Funaná on the beach, with poetry and music of Cape Verde’s guru

Mario Lúcio, one of the most influential musicians, poets ad cultural ambassadors from the Lusofone countries, is in Goa to perform. Café captures his spirit and his influences, which include India’s poet saint Rabindranath Tagore

As he emerges from the surf in Sernabatim, near Colva, he brings with him a sea of converging
influences, each set to a rhythm – of freedom, rebellion, humanity, cut to song
and poetry. Where else, or who else, or when else will you see a man whose life
took a U-turn after reading the poetry of Rabindranath Tagore, in Cuba, has
been the Culture Minster of his country Cape Verde, who received the Lifetime
Award as a musician at the World Music Expo as Culture Minister of his country,
and been a champion of freedom music, like the legendary Bob Marley, through
the unique rhythms of ‘Funana’, born of the same spirit as reggae and
salsa!

Lúcio Matias de Sousa Mendes or simply
Mario Lúcio is all of that and so much more.

Mario is in Goa, another land of the
erstwhile Lusofone countries, with his fellow performers Priscilla Ferreri
(singer), Danile Rocha (percussion) and Sori Araujo (guitar), to perform at the
Sur Jahan World Peace Music Festival 2019 that is being held at the
International Centre Goa (ICG). Incidentally, the Portuguese presence in Cape
Verde of around 500 years matches their presence in Goa.

“If music be the food of love…( and
life)… play on,” said Shakespeare (Twelfth Night). Mario did just that. He
played on. But it was poetry and Tagore that became his first love. As a
fifteen-year-old born in the North Western African volcanic archipelago of Cape
Verde, young Mario became a newspaper reporter, wanting to devote his life to
writing and poetry. The search for more education took him to the climes of
Cuba, where his early passions were watching an orchestra and going to the
library for which he put aside money. It was at the library in the University
of Havana, where he came across an anthology of Tagore’s poems, which he read
for a year. “I call him my saint poet. Along with Pablo Neruda of Chile, Tagore
has been my greatest influence,” he states.
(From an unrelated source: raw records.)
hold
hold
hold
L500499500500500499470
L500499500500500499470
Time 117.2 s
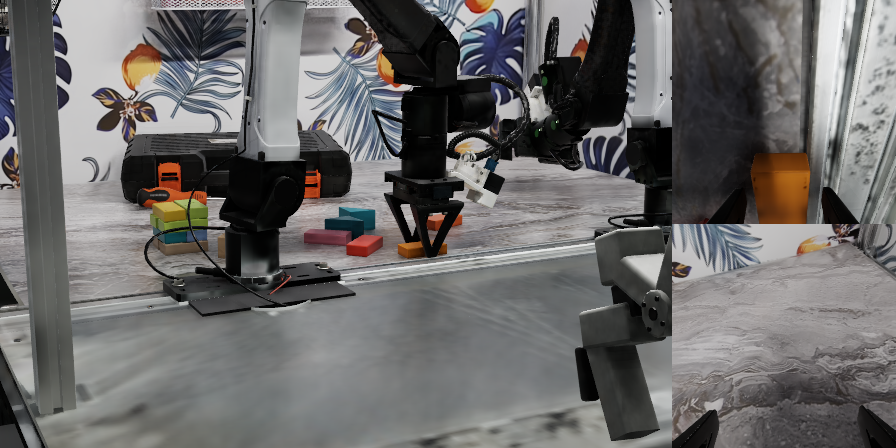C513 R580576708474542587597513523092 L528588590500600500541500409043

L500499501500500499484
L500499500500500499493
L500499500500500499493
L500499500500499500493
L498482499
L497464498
Sitting on the lawns of the ICG, with his
significant other half, a son of the soil of another Lusofone country, speaking
of Rabinranath Tagore, who he got introduced to in far away Cuba, was surreal.
It was also a reminder that poetry, art and culture are not roped in by
boundaries. “Tagore made us talk about ourselves. He saw beauty in everything.
He changed the way I looked at life. I looked at relationships differently. I
became a changed man.”

Back in Cape Verde, Mario studied law but
his music and poetry continued unabated, though with an interesting detail. He
wrote and sung all his songs in Creole (a language born out of Portuguese and
African roots) but his poetry was in Portuguese. When I sing, the words come
out in Creole and when I write, it flows in Portuguese.

His work is clearly true to life and touches upon the flavour
and the fragrance of his soil, his roots and his influences, like the
percussion instruments his band uses like an iron and a knife. The arrival of
the Portuguese on the uninhabited islands of Cape Verde and they meeting the
Africans who came to the island, started a new association. This is touched
upon his book ‘The birth of a world’. Reminded about the close links Goa has
with the Portuguese-speaking world, Mario is quick to point out a fundamental
difference. “In Goa, there was an existing local population that met the
Portuguese. Cape Verde was deserted. There were no people. The people came
later and both, the Portuguese and the Africans, started together and they
combined to give us the Creole language (the language of his music),” he
reveals.

But this isn’t the language of only words and its grammar is not
the embodiment of its script alone. Much of the seamless rhythm of Mario’s
music and that of his country comes from the feeling of being free and
liberated. So when Cape Verde became a republic, the music too was a
celebration of this and was portrayed in its sensuousness. And there’s a term
for this – ‘Funaná’. Funaná is actually a feeling. It is dancing, it’s a song
inviting you to dance, it is an uprising, it is a rebellion and finally it is a
victory, in the form of freedom (which many African nations achieved). It is
unique as well as universal. The soul of reggae can also be found in Funaná,
because the singers came from the same life challenges.

His life and work is an embodiment of culture, which is why he
was invited by the Prime Minster of Cape Verde to be the Culture Minister of
the country (where men and women of proven excellence are handpicked to hold
key ministerial positions without contesting elections). This did not stop his
writing or his music –four to five books of poems, three CDs of music with
others including his band Simentera and three solo CDs, each have belonged to
the ravenous plume of creativity of this cultural activist.

Mario was named Cultural Ambassador of Cape Verde in 2011 and
received the lifetime WOMEX (World Music Expo) 2014 Professional Excellence Award
at Santiago de Compostella, Spain, when he was still the Culture Minister of
Cape Verde.

Songwriter,
cultural ambassador and charmer… He is here.